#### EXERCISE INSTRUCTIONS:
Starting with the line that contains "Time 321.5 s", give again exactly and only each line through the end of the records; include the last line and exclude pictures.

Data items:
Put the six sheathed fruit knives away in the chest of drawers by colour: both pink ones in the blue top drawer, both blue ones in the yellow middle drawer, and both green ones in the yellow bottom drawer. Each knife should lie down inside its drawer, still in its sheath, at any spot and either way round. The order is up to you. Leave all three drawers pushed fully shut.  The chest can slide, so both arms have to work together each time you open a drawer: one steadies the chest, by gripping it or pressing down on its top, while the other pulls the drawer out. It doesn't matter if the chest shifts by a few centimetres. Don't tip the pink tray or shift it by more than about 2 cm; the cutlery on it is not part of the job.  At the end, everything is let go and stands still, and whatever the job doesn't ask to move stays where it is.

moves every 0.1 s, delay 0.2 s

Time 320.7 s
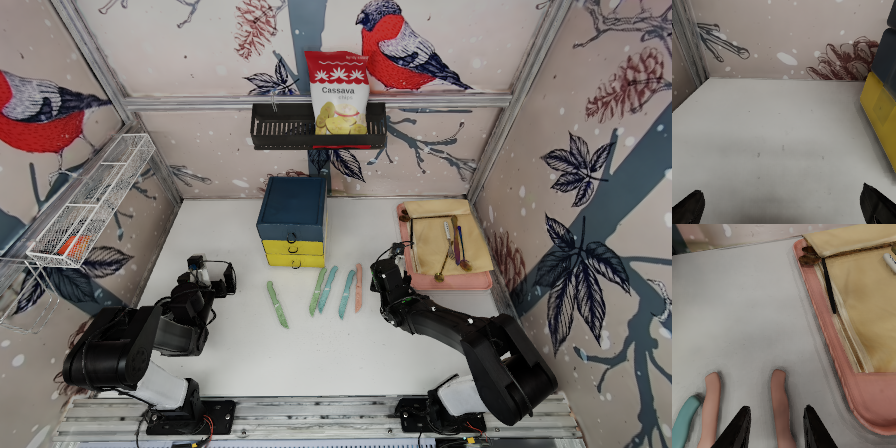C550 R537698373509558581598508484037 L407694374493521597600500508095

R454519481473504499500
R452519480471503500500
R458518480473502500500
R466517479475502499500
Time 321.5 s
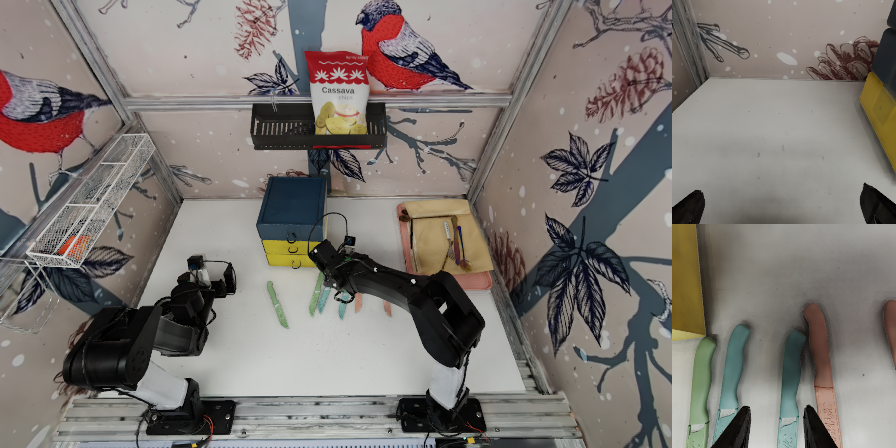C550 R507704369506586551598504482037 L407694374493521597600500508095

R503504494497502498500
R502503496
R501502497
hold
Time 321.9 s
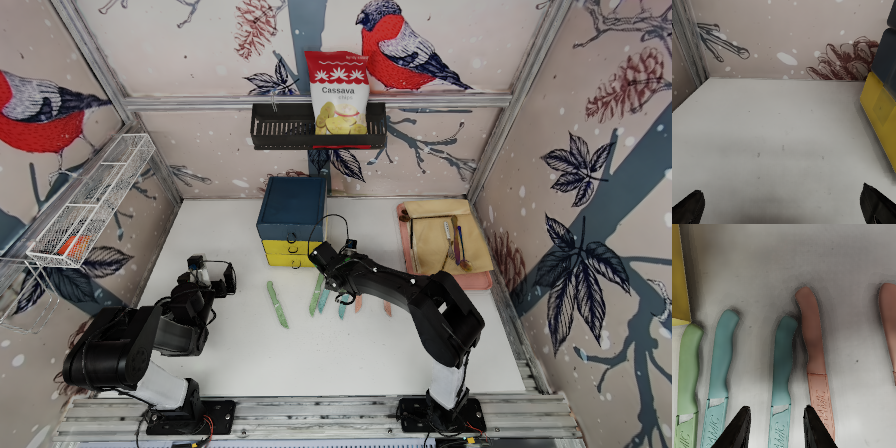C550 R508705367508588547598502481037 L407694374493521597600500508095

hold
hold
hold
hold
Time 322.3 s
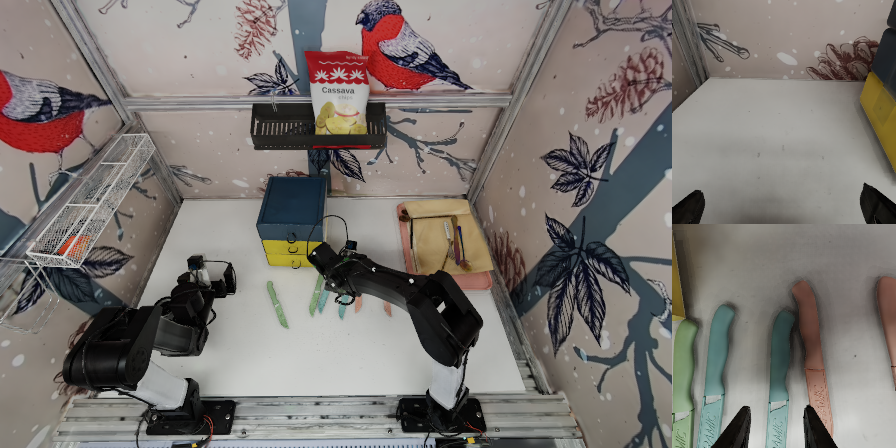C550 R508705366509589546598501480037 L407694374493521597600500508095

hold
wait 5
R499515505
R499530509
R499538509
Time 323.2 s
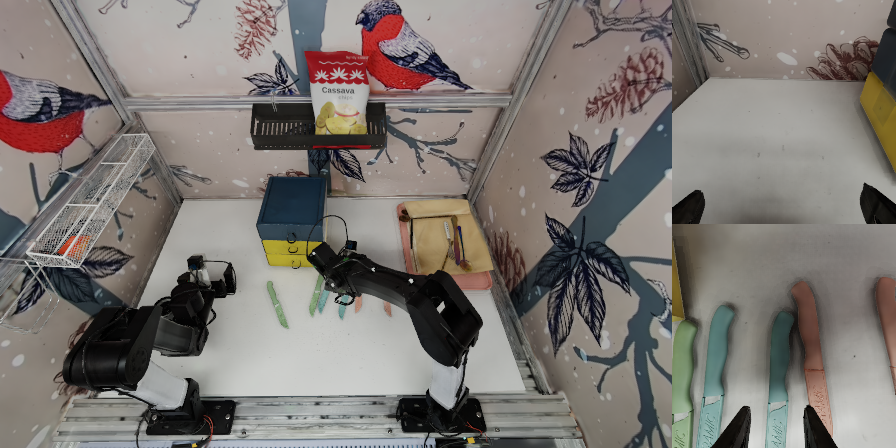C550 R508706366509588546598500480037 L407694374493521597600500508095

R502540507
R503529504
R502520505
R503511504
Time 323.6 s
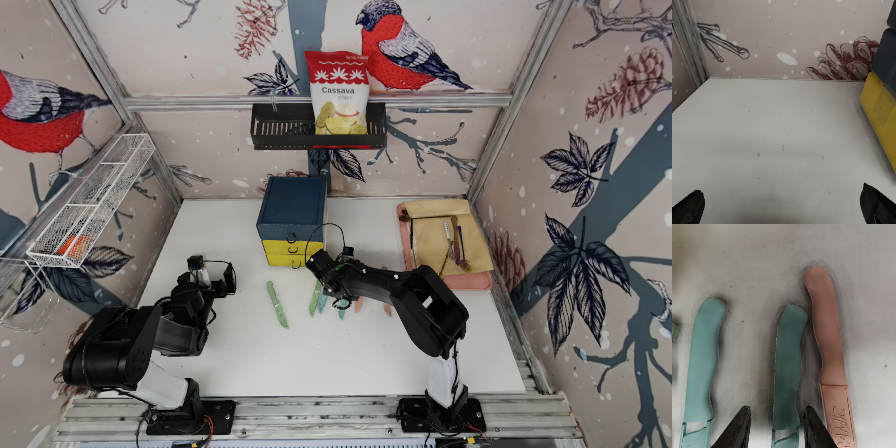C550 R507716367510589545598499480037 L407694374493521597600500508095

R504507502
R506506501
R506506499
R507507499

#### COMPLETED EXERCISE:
Time 321.5 s
C550 R507704369506586551598504482037 L407694374493521597600500508095

R503504494497502498500
R502503496
R501502497
hold
Time 321.9 s
C550 R508705367508588547598502481037 L407694374493521597600500508095

hold
hold
hold
hold
Time 322.3 s
C550 R508705366509589546598501480037 L407694374493521597600500508095

hold
wait 5
R499515505
R499530509
R499538509
Time 323.2 s
C550 R508706366509588546598500480037 L407694374493521597600500508095

R502540507
R503529504
R502520505
R503511504
Time 323.6 s
C550 R507716367510589545598499480037 L407694374493521597600500508095

R504507502
R506506501
R506506499
R507507499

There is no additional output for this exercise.